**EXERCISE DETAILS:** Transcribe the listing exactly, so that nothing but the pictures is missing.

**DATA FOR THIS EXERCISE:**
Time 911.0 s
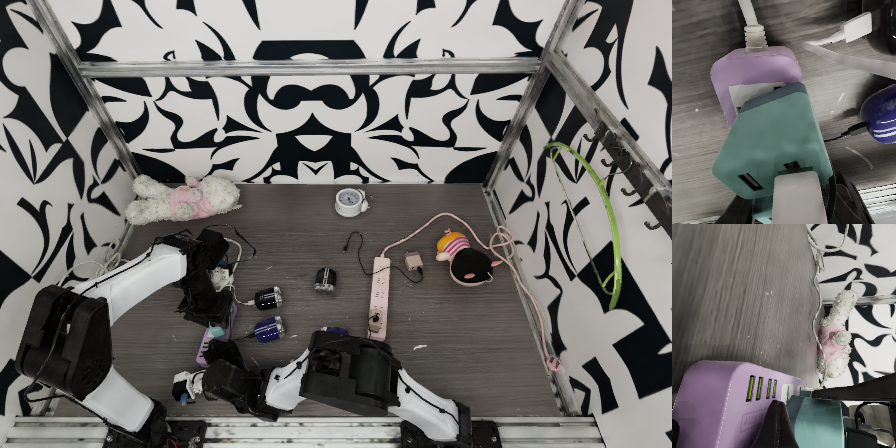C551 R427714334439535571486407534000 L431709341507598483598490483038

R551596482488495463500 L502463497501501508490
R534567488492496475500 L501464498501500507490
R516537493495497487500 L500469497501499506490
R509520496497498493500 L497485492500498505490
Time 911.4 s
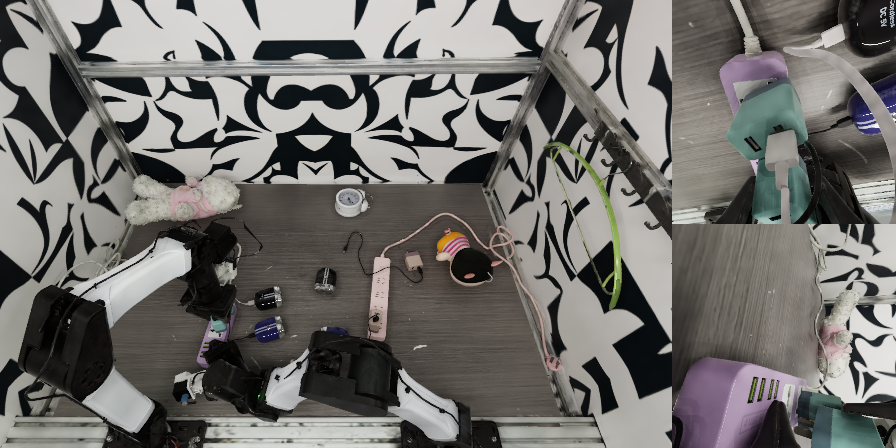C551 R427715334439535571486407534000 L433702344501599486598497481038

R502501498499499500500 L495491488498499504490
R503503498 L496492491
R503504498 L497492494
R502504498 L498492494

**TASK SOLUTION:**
Time 911.0 s
C551 R427714334439535571486407534000 L431709341507598483598490483038

R551596482488495463500 L502463497501501508490
R534567488492496475500 L501464498501500507490
R516537493495497487500 L500469497501499506490
R509520496497498493500 L497485492500498505490
Time 911.4 s
C551 R427715334439535571486407534000 L433702344501599486598497481038

R502501498499499500500 L495491488498499504490
R503503498 L496492491
R503504498 L497492494
R502504498 L498492494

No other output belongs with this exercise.